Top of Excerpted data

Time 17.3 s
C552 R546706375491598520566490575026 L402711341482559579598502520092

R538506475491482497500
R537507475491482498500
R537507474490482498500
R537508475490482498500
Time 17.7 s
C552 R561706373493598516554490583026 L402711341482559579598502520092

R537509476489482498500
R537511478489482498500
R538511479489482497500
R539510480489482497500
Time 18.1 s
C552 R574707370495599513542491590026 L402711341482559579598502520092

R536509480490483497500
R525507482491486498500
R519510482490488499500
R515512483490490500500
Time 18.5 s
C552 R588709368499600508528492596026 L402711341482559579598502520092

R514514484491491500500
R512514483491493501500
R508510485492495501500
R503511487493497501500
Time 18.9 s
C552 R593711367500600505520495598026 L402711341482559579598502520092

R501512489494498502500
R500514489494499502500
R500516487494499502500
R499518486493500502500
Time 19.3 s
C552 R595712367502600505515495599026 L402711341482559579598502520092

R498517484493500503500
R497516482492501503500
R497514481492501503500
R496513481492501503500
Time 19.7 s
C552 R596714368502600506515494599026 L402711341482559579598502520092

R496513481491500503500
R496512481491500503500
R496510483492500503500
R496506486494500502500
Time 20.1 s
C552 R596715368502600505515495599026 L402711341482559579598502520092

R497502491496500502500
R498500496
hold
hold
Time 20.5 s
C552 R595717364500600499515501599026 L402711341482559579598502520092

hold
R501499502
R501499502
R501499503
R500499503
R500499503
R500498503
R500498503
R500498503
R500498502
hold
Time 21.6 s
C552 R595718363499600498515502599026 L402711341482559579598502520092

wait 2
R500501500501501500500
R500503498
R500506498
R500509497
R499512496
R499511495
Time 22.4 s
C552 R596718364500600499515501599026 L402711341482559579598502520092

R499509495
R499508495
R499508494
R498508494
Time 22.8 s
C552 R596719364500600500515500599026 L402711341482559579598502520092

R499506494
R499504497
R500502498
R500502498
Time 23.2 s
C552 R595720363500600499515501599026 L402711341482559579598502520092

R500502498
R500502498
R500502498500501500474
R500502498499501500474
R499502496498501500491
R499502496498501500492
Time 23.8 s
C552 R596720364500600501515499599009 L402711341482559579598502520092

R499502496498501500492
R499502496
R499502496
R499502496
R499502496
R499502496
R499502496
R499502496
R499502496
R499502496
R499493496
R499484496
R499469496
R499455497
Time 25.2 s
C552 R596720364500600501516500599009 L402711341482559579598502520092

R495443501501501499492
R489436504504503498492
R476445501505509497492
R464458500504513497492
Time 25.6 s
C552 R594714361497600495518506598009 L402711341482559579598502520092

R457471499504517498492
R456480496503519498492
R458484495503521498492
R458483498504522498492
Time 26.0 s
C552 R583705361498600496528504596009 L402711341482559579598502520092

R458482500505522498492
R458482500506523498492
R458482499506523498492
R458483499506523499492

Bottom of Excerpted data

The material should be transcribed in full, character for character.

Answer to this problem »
Time 17.3 s
C552 R546706375491598520566490575026 L402711341482559579598502520092

R538506475491482497500
R537507475491482498500
R537507474490482498500
R537508475490482498500
Time 17.7 s
C552 R561706373493598516554490583026 L402711341482559579598502520092

R537509476489482498500
R537511478489482498500
R538511479489482497500
R539510480489482497500
Time 18.1 s
C552 R574707370495599513542491590026 L402711341482559579598502520092

R536509480490483497500
R525507482491486498500
R519510482490488499500
R515512483490490500500
Time 18.5 s
C552 R588709368499600508528492596026 L402711341482559579598502520092

R514514484491491500500
R512514483491493501500
R508510485492495501500
R503511487493497501500
Time 18.9 s
C552 R593711367500600505520495598026 L402711341482559579598502520092

R501512489494498502500
R500514489494499502500
R500516487494499502500
R499518486493500502500
Time 19.3 s
C552 R595712367502600505515495599026 L402711341482559579598502520092

R498517484493500503500
R497516482492501503500
R497514481492501503500
R496513481492501503500
Time 19.7 s
C552 R596714368502600506515494599026 L402711341482559579598502520092

R496513481491500503500
R496512481491500503500
R496510483492500503500
R496506486494500502500
Time 20.1 s
C552 R596715368502600505515495599026 L402711341482559579598502520092

R497502491496500502500
R498500496
hold
hold
Time 20.5 s
C552 R595717364500600499515501599026 L402711341482559579598502520092

hold
R501499502
R501499502
R501499503
R500499503
R500499503
R500498503
R500498503
R500498503
R500498502
hold
Time 21.6 s
C552 R595718363499600498515502599026 L402711341482559579598502520092

wait 2
R500501500501501500500
R500503498
R500506498
R500509497
R499512496
R499511495
Time 22.4 s
C552 R596718364500600499515501599026 L402711341482559579598502520092

R499509495
R499508495
R499508494
R498508494
Time 22.8 s
C552 R596719364500600500515500599026 L402711341482559579598502520092

R499506494
R499504497
R500502498
R500502498
Time 23.2 s
C552 R595720363500600499515501599026 L402711341482559579598502520092

R500502498
R500502498
R500502498500501500474
R500502498499501500474
R499502496498501500491
R499502496498501500492
Time 23.8 s
C552 R596720364500600501515499599009 L402711341482559579598502520092

R499502496498501500492
R499502496
R499502496
R499502496
R499502496
R499502496
R499502496
R499502496
R499502496
R499502496
R499493496
R499484496
R499469496
R499455497
Time 25.2 s
C552 R596720364500600501516500599009 L402711341482559579598502520092

R495443501501501499492
R489436504504503498492
R476445501505509497492
R464458500504513497492
Time 25.6 s
C552 R594714361497600495518506598009 L402711341482559579598502520092

R457471499504517498492
R456480496503519498492
R458484495503521498492
R458483498504522498492
Time 26.0 s
C552 R583705361498600496528504596009 L402711341482559579598502520092

R458482500505522498492
R458482500506523498492
R458482499506523498492
R458483499506523499492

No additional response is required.